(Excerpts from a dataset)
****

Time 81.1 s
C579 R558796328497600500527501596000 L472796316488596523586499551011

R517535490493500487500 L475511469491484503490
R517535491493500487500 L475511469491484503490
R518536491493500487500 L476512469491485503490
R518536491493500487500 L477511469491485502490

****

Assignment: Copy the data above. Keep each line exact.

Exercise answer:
Time 81.1 s
C579 R558796328497600500527501596000 L472796316488596523586499551011

R517535490493500487500 L475511469491484503490
R517535491493500487500 L475511469491484503490
R518536491493500487500 L476512469491485503490
R518536491493500487500 L477511469491485502490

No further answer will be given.